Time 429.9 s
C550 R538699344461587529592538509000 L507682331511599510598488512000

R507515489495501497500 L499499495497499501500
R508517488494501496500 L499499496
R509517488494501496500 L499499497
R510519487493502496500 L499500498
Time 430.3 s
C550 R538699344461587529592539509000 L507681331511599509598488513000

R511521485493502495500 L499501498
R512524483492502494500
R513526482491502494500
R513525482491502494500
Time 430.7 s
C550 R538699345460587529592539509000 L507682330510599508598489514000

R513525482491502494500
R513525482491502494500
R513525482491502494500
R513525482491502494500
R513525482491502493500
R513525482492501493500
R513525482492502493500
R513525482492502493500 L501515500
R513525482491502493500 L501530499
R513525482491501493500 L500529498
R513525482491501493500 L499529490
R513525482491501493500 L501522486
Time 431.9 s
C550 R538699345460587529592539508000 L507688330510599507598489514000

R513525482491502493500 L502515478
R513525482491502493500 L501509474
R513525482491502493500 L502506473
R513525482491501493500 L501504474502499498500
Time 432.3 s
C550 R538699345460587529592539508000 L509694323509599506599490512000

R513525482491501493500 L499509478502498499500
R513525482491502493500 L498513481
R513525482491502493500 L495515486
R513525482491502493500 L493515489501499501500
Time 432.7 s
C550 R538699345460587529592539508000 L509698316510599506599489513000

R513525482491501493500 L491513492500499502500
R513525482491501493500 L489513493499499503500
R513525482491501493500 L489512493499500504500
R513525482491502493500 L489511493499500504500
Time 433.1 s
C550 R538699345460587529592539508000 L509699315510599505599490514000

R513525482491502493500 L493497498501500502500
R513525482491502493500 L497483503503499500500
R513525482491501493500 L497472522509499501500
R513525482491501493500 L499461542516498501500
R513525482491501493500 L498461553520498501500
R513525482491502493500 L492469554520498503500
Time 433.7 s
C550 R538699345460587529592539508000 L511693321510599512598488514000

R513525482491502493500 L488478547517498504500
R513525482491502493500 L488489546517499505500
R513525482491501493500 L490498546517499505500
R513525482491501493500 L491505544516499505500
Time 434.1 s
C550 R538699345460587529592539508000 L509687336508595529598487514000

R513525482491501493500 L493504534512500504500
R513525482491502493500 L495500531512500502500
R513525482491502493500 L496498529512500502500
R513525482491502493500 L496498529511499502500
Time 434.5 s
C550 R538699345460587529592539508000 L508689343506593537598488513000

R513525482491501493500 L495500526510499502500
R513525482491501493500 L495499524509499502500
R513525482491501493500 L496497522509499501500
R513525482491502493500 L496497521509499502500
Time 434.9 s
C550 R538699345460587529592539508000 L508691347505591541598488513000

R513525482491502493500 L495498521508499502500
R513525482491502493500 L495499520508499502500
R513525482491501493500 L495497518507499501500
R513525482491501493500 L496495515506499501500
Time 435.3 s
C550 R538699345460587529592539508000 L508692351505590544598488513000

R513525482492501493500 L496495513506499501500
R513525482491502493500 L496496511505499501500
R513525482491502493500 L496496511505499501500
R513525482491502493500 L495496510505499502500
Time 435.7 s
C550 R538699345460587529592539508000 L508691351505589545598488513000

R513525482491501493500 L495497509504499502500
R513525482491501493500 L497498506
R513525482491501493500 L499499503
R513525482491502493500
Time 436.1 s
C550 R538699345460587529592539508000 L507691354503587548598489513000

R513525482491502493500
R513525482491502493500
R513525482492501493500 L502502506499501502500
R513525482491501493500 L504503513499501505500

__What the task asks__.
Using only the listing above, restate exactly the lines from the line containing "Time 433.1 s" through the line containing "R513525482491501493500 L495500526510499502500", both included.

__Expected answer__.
Time 433.1 s
C550 R538699345460587529592539508000 L509699315510599505599490514000

R513525482491502493500 L493497498501500502500
R513525482491502493500 L497483503503499500500
R513525482491501493500 L497472522509499501500
R513525482491501493500 L499461542516498501500
R513525482491501493500 L498461553520498501500
R513525482491502493500 L492469554520498503500
Time 433.7 s
C550 R538699345460587529592539508000 L511693321510599512598488514000

R513525482491502493500 L488478547517498504500
R513525482491502493500 L488489546517499505500
R513525482491501493500 L490498546517499505500
R513525482491501493500 L491505544516499505500
Time 434.1 s
C550 R538699345460587529592539508000 L509687336508595529598487514000

R513525482491501493500 L493504534512500504500
R513525482491502493500 L495500531512500502500
R513525482491502493500 L496498529512500502500
R513525482491502493500 L496498529511499502500
Time 434.5 s
C550 R538699345460587529592539508000 L508689343506593537598488513000

R513525482491501493500 L495500526510499502500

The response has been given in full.